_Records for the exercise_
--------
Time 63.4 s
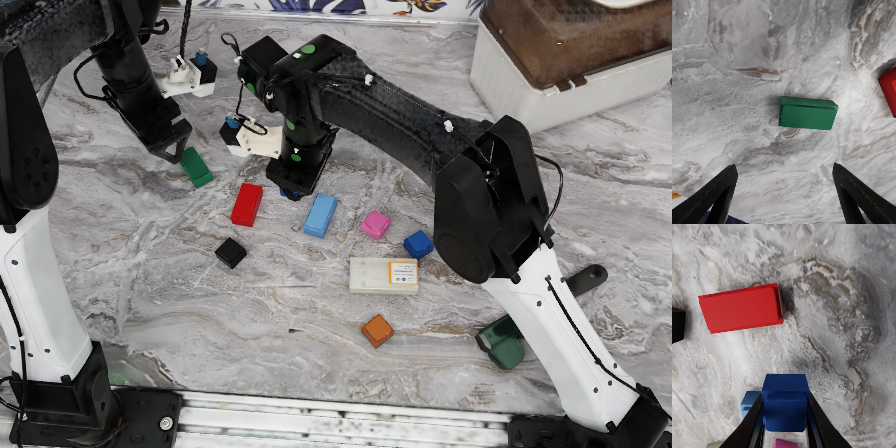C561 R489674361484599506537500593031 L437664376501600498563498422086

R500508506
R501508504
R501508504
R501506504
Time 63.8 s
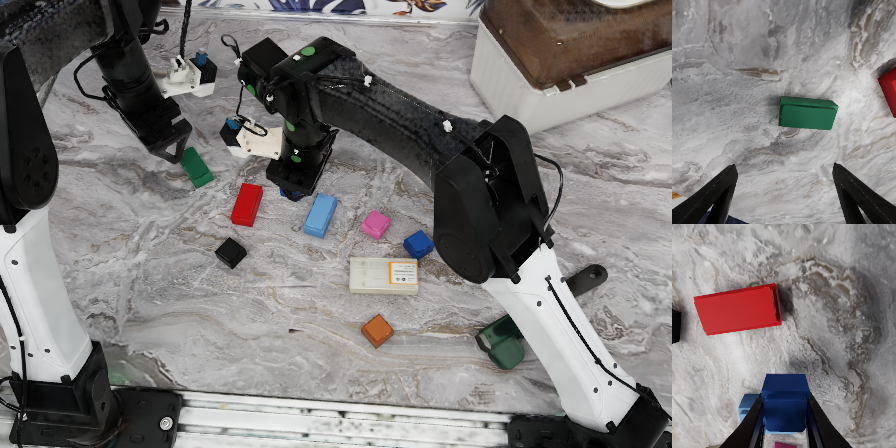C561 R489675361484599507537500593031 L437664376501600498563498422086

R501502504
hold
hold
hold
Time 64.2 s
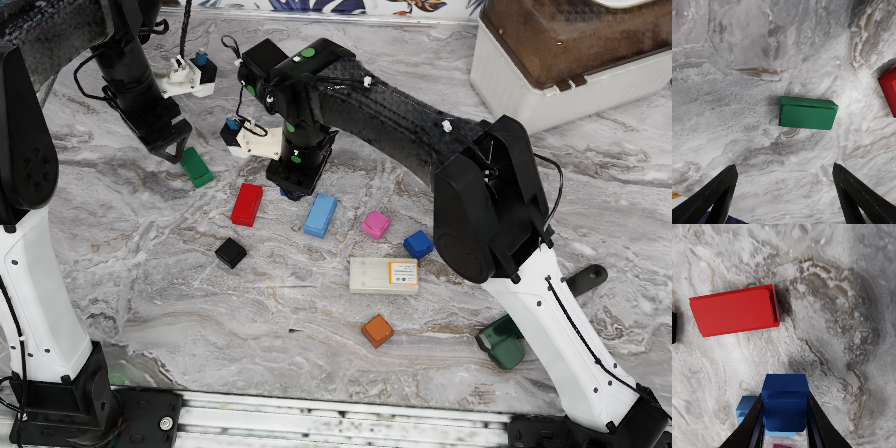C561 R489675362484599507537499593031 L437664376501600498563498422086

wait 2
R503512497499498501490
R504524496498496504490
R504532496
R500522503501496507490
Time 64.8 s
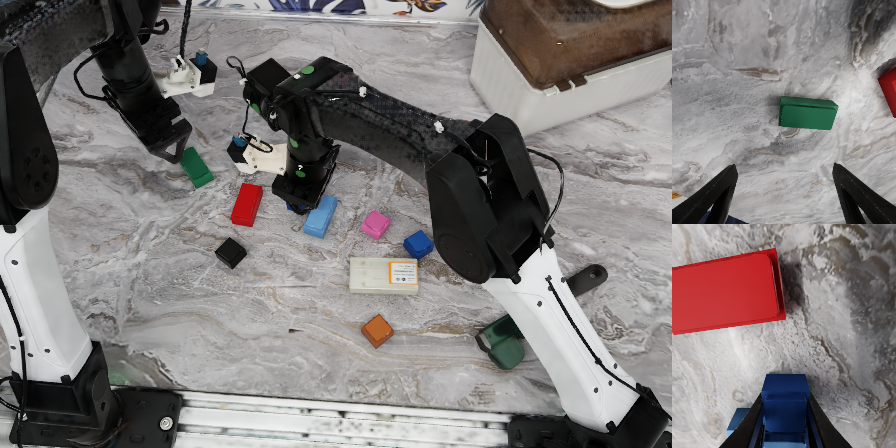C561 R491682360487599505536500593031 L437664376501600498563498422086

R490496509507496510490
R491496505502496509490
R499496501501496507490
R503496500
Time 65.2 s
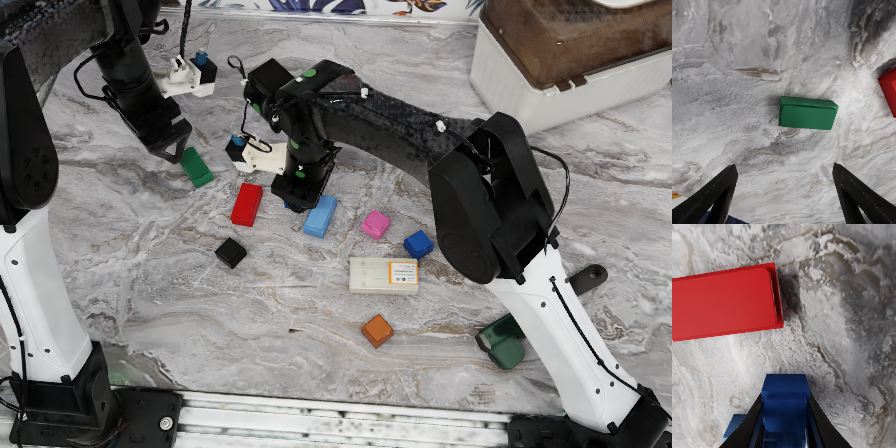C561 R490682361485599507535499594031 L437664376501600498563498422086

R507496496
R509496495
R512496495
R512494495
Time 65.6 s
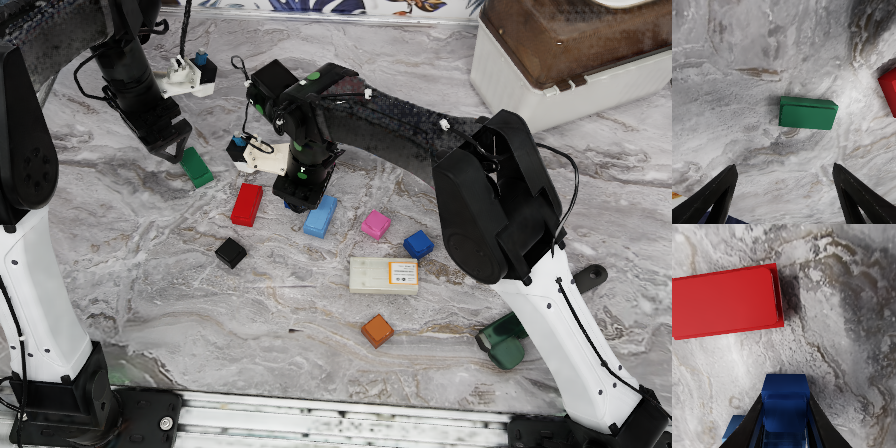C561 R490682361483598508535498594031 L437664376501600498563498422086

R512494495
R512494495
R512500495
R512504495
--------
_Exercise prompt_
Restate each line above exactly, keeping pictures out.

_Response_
Time 63.4 s
C561 R489674361484599506537500593031 L437664376501600498563498422086

R500508506
R501508504
R501508504
R501506504
Time 63.8 s
C561 R489675361484599507537500593031 L437664376501600498563498422086

R501502504
hold
hold
hold
Time 64.2 s
C561 R489675362484599507537499593031 L437664376501600498563498422086

wait 2
R503512497499498501490
R504524496498496504490
R504532496
R500522503501496507490
Time 64.8 s
C561 R491682360487599505536500593031 L437664376501600498563498422086

R490496509507496510490
R491496505502496509490
R499496501501496507490
R503496500
Time 65.2 s
C561 R490682361485599507535499594031 L437664376501600498563498422086

R507496496
R509496495
R512496495
R512494495
Time 65.6 s
C561 R490682361483598508535498594031 L437664376501600498563498422086

R512494495
R512494495
R512500495
R512504495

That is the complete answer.